You have read the reports. You have sat through the conference panels. You may have bought a few tools. You know AI is going to change what your firm does and how you charge for it.
You have not acted.
I hear some version of this in almost every conversation with a managing partner: "We know we need to do something. It just feels scattered. I'm not even sure where to start."
That is not indecision. That is a rational response to a genuinely hard problem. The managing partners who have thought about this the longest are often the most stuck, because they understand the complexity well enough to see why the obvious moves are insufficient.
What is actually freezing you
It is not fear of AI. The leaders I work with are not intimidated by the technology. One managing partner told me: "I'm not afraid of AI. I'm afraid of making the wrong bet and finding out in 18 months."
That is a different problem. And it tends to show up in specific ways.
There is no framework for the commercial question. Your firm probably has a technology adoption process. Maybe a committee that evaluates tools. But there is no equivalent process for the harder question: what new services should we build, how should we price them, and who buys them? The technology question has a home in the organization. The commercial question does not.
The cost of choosing wrong feels high. In a billable-hours firm, every hour spent on strategy is an hour not billed. Every initiative that does not produce revenue is visible. The risk of picking the wrong direction and spending months on it — while competitors pick the right one — creates a kind of paralysis that no amount of reading or research resolves.
You cannot get the partners aligned. You might see the opportunity clearly. But getting six or eight partners to agree on a direction, when each one has a different view of the market, a different comfort level with change, and a different definition of "advisory" — that is a coordination problem that solo thinking cannot solve. The conversation has not happened because there is no obvious way to structure it.

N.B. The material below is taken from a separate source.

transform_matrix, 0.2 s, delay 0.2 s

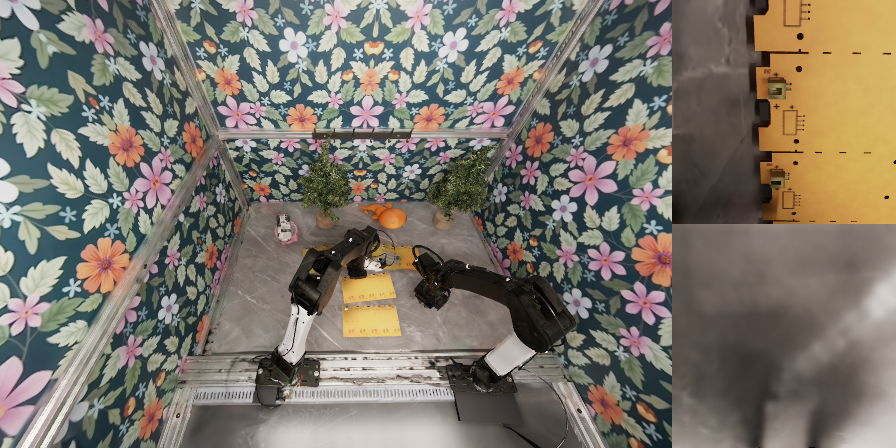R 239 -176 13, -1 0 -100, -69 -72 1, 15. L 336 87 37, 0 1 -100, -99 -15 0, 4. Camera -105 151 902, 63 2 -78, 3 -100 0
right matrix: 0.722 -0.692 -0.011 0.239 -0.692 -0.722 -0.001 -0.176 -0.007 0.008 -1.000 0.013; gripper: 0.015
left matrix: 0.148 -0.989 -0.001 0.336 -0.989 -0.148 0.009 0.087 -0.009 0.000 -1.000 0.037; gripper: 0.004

Those problems feed each other. Without a framework, the options feel endless. With endless options, the risk of choosing wrong feels bigger. With high stakes, getting alignment feels harder. The loop tightens.
What unfreezing looks like
It does not look like buying another tool or hiring a consultant to write a 60-page AI strategy document. The firms I have seen break out of this pattern did something simpler.
They put their senior team in a room and worked through the commercial question together. Not the technology question. Not "which AI tools should we buy." The revenue question: what can we sell that we could not sell before, and how do we price it?
That requires two things most firms do not have internally. First, someone with pattern recognition from previous technology cycles who can show what has worked commercially in other industries and other firms. Second, a structured process that forces decisions in a compressed timeframe so the conversation does not dissolve into another open-ended initiative.
Two days. Not six months of committee work. Not a pilot program. A focused conversation where the people who understand the clients and the delivery sit together and build something specific — offerings with a price, a delivery model, and a target buyer.
The pattern under the pattern
The managing partners who feel the most stuck are usually the best positioned to move. They have done the thinking. They understand why "just adopt AI tools" is not a strategy. They see the margin compression coming. They know their clients are not waiting.
What they do not have is a mechanism to convert that understanding into a plan their team can execute. They know enough. They just lack a process.
If that sounds like where you are, you are not behind. You are one structured conversation away from having a direction.